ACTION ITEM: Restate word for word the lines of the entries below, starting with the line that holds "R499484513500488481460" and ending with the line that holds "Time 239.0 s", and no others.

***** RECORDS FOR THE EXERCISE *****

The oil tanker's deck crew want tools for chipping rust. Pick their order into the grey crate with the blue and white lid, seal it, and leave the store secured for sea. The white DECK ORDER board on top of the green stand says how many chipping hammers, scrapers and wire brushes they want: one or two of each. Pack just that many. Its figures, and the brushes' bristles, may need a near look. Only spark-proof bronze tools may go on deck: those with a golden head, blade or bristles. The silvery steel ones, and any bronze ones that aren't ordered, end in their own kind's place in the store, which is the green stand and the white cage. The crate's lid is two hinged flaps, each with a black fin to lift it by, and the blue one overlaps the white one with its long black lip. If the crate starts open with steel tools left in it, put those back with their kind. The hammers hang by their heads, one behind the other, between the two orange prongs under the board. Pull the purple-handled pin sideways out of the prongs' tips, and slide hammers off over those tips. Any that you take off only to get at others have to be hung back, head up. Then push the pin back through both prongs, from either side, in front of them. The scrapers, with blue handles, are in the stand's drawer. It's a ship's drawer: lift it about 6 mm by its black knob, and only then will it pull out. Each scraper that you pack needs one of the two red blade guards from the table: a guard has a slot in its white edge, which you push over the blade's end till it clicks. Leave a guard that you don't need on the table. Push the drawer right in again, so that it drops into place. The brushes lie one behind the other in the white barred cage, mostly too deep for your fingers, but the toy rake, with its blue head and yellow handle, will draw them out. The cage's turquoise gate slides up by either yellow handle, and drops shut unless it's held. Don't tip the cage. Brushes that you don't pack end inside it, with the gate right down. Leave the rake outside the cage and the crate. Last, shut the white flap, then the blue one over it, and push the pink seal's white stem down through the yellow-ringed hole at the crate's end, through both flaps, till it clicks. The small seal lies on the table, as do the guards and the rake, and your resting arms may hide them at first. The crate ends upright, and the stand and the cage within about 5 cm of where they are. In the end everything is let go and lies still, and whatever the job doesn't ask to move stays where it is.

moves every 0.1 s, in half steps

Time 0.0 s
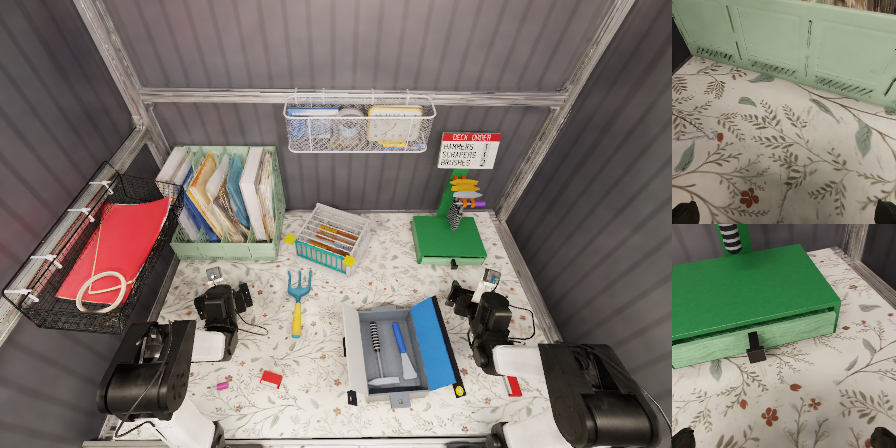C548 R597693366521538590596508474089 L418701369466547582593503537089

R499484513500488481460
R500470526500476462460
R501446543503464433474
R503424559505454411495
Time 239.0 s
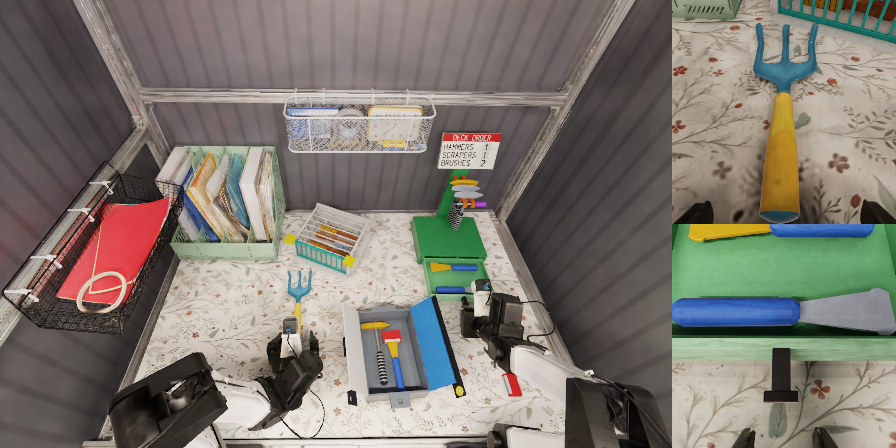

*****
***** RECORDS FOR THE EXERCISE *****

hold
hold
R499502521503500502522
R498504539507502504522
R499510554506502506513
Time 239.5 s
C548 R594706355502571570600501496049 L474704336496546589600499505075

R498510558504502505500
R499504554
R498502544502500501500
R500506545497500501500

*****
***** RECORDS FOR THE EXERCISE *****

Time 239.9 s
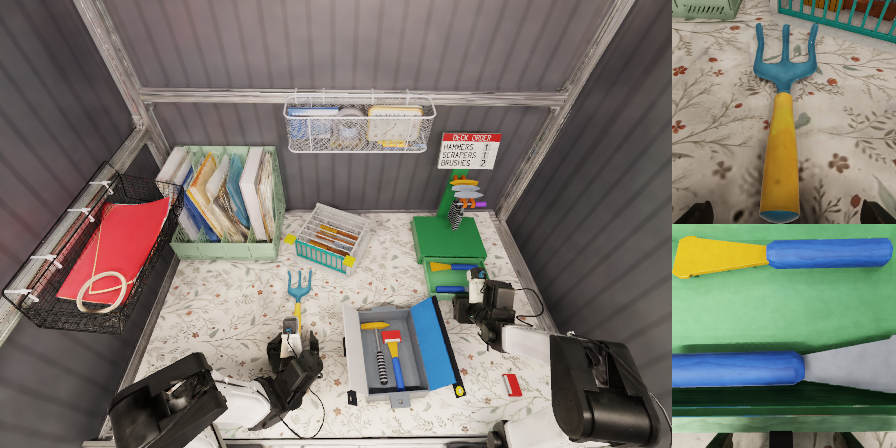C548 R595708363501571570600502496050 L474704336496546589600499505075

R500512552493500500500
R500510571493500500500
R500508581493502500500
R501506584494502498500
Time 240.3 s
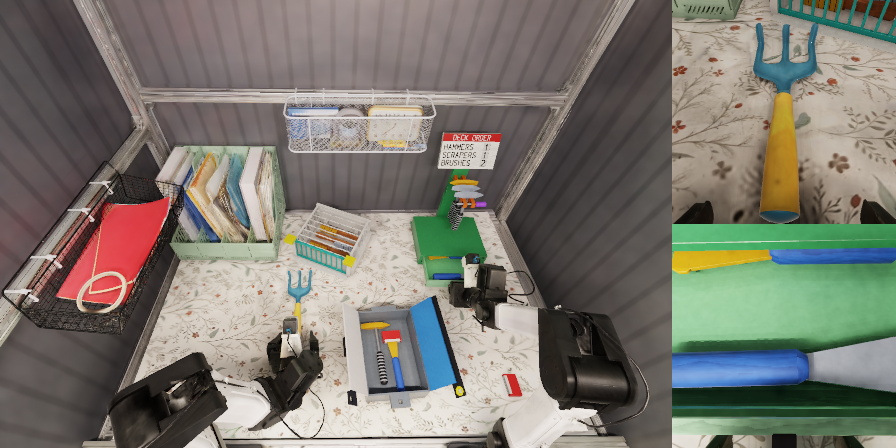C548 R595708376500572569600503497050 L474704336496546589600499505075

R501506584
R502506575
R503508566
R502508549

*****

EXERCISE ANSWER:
R499484513500488481460
R500470526500476462460
R501446543503464433474
R503424559505454411495
Time 239.0 s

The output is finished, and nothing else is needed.